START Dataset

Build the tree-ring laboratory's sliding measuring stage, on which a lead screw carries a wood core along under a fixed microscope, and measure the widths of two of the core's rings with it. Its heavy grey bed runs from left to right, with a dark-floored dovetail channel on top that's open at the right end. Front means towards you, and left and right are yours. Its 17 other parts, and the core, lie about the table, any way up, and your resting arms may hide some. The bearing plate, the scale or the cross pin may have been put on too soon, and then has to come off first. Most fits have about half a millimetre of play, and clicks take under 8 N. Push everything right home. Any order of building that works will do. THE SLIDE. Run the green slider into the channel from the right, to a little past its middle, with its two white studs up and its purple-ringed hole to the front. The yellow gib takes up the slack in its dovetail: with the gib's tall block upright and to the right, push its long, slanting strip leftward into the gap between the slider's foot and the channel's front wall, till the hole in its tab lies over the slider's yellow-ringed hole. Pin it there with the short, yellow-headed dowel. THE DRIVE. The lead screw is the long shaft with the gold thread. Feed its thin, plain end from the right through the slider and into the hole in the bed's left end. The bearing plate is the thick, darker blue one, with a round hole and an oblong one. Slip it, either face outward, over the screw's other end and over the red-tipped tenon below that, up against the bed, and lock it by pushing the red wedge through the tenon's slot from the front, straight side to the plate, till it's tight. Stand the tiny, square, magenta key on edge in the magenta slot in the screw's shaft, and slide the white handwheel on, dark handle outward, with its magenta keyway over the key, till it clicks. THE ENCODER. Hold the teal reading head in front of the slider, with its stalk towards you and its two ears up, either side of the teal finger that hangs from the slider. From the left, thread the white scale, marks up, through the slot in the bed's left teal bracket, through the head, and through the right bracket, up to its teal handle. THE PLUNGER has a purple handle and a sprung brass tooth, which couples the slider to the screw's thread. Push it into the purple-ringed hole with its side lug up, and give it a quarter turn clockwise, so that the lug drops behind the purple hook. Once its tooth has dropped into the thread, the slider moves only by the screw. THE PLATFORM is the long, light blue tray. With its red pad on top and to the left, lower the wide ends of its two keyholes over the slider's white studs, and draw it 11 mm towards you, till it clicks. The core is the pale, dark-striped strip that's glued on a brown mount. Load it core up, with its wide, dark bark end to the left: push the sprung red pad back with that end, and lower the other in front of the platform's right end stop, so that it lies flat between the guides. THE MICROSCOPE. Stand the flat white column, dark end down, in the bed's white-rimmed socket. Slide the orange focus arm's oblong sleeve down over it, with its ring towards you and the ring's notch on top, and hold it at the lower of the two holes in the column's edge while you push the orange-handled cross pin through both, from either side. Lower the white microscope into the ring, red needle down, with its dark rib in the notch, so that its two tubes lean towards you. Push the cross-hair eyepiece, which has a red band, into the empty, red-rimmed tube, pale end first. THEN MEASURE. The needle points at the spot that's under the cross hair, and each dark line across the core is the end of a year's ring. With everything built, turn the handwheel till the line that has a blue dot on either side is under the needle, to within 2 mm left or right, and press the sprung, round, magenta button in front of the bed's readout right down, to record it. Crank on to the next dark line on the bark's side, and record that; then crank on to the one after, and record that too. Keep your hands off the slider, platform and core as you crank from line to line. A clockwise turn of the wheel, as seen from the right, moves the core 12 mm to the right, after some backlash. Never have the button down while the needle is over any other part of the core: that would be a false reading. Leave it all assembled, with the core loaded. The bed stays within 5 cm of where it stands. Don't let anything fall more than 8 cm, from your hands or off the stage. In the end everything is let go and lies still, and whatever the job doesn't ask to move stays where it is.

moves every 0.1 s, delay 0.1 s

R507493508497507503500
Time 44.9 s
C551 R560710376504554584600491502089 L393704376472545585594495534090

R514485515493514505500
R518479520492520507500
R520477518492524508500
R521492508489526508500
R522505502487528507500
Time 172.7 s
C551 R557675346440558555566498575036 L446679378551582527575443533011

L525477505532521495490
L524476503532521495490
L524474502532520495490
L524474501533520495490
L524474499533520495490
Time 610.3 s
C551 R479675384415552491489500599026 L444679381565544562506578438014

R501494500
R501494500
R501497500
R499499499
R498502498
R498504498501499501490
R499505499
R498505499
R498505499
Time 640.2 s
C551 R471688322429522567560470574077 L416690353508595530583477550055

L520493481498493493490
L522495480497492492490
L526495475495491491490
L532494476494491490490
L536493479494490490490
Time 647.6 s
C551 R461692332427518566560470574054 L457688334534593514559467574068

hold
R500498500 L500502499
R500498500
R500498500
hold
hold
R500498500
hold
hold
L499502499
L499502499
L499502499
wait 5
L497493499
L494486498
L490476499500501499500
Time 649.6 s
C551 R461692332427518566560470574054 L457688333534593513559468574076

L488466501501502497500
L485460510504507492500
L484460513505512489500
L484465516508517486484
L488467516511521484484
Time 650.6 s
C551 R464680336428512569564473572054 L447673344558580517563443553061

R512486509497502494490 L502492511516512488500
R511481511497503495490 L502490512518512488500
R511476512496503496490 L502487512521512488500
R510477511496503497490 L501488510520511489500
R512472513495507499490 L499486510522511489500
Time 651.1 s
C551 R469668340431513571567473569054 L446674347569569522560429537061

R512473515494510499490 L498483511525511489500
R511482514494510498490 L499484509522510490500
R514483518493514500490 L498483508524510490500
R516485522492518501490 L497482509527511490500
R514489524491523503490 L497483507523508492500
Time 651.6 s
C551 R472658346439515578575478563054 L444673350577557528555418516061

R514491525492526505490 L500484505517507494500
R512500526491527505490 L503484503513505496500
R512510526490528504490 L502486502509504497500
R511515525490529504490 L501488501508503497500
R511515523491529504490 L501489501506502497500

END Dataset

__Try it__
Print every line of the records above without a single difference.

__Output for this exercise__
Build the tree-ring laboratory's sliding measuring stage, on which a lead screw carries a wood core along under a fixed microscope, and measure the widths of two of the core's rings with it. Its heavy grey bed runs from left to right, with a dark-floored dovetail channel on top that's open at the right end. Front means towards you, and left and right are yours. Its 17 other parts, and the core, lie about the table, any way up, and your resting arms may hide some. The bearing plate, the scale or the cross pin may have been put on too soon, and then has to come off first. Most fits have about half a millimetre of play, and clicks take under 8 N. Push everything right home. Any order of building that works will do. THE SLIDE. Run the green slider into the channel from the right, to a little past its middle, with its two white studs up and its purple-ringed hole to the front. The yellow gib takes up the slack in its dovetail: with the gib's tall block upright and to the right, push its long, slanting strip leftward into the gap between the slider's foot and the channel's front wall, till the hole in its tab lies over the slider's yellow-ringed hole. Pin it there with the short, yellow-headed dowel. THE DRIVE. The lead screw is the long shaft with the gold thread. Feed its thin, plain end from the right through the slider and into the hole in the bed's left end. The bearing plate is the thick, darker blue one, with a round hole and an oblong one. Slip it, either face outward, over the screw's other end and over the red-tipped tenon below that, up against the bed, and lock it by pushing the red wedge through the tenon's slot from the front, straight side to the plate, till it's tight. Stand the tiny, square, magenta key on edge in the magenta slot in the screw's shaft, and slide the white handwheel on, dark handle outward, with its magenta keyway over the key, till it clicks. THE ENCODER. Hold the teal reading head in front of the slider, with its stalk towards you and its two ears up, either side of the teal finger that hangs from the slider. From the left, thread the white scale, marks up, through the slot in the bed's left teal bracket, through the head, and through the right bracket, up to its teal handle. THE PLUNGER has a purple handle and a sprung brass tooth, which couples the slider to the screw's thread. Push it into the purple-ringed hole with its side lug up, and give it a quarter turn clockwise, so that the lug drops behind the purple hook. Once its tooth has dropped into the thread, the slider moves only by the screw. THE PLATFORM is the long, light blue tray. With its red pad on top and to the left, lower the wide ends of its two keyholes over the slider's white studs, and draw it 11 mm towards you, till it clicks. The core is the pale, dark-striped strip that's glued on a brown mount. Load it core up, with its wide, dark bark end to the left: push the sprung red pad back with that end, and lower the other in front of the platform's right end stop, so that it lies flat between the guides. THE MICROSCOPE. Stand the flat white column, dark end down, in the bed's white-rimmed socket. Slide the orange focus arm's oblong sleeve down over it, with its ring towards you and the ring's notch on top, and hold it at the lower of the two holes in the column's edge while you push the orange-handled cross pin through both, from either side. Lower the white microscope into the ring, red needle down, with its dark rib in the notch, so that its two tubes lean towards you. Push the cross-hair eyepiece, which has a red band, into the empty, red-rimmed tube, pale end first. THEN MEASURE. The needle points at the spot that's under the cross hair, and each dark line across the core is the end of a year's ring. With everything built, turn the handwheel till the line that has a blue dot on either side is under the needle, to within 2 mm left or right, and press the sprung, round, magenta button in front of the bed's readout right down, to record it. Crank on to the next dark line on the bark's side, and record that; then crank on to the one after, and record that too. Keep your hands off the slider, platform and core as you crank from line to line. A clockwise turn of the wheel, as seen from the right, moves the core 12 mm to the right, after some backlash. Never have the button down while the needle is over any other part of the core: that would be a false reading. Leave it all assembled, with the core loaded. The bed stays within 5 cm of where it stands. Don't let anything fall more than 8 cm, from your hands or off the stage. In the end everything is let go and lies still, and whatever the job doesn't ask to move stays where it is.

moves every 0.1 s, delay 0.1 s

R507493508497507503500
Time 44.9 s
C551 R560710376504554584600491502089 L393704376472545585594495534090

R514485515493514505500
R518479520492520507500
R520477518492524508500
R521492508489526508500
R522505502487528507500
Time 172.7 s
C551 R557675346440558555566498575036 L446679378551582527575443533011

L525477505532521495490
L524476503532521495490
L524474502532520495490
L524474501533520495490
L524474499533520495490
Time 610.3 s
C551 R479675384415552491489500599026 L444679381565544562506578438014

R501494500
R501494500
R501497500
R499499499
R498502498
R498504498501499501490
R499505499
R498505499
R498505499
Time 640.2 s
C551 R471688322429522567560470574077 L416690353508595530583477550055

L520493481498493493490
L522495480497492492490
L526495475495491491490
L532494476494491490490
L536493479494490490490
Time 647.6 s
C551 R461692332427518566560470574054 L457688334534593514559467574068

hold
R500498500 L500502499
R500498500
R500498500
hold
hold
R500498500
hold
hold
L499502499
L499502499
L499502499
wait 5
L497493499
L494486498
L490476499500501499500
Time 649.6 s
C551 R461692332427518566560470574054 L457688333534593513559468574076

L488466501501502497500
L485460510504507492500
L484460513505512489500
L484465516508517486484
L488467516511521484484
Time 650.6 s
C551 R464680336428512569564473572054 L447673344558580517563443553061

R512486509497502494490 L502492511516512488500
R511481511497503495490 L502490512518512488500
R511476512496503496490 L502487512521512488500
R510477511496503497490 L501488510520511489500
R512472513495507499490 L499486510522511489500
Time 651.1 s
C551 R469668340431513571567473569054 L446674347569569522560429537061

R512473515494510499490 L498483511525511489500
R511482514494510498490 L499484509522510490500
R514483518493514500490 L498483508524510490500
R516485522492518501490 L497482509527511490500
R514489524491523503490 L497483507523508492500
Time 651.6 s
C551 R472658346439515578575478563054 L444673350577557528555418516061

R514491525492526505490 L500484505517507494500
R512500526491527505490 L503484503513505496500
R512510526490528504490 L502486502509504497500
R511515525490529504490 L501488501508503497500
R511515523491529504490 L501489501506502497500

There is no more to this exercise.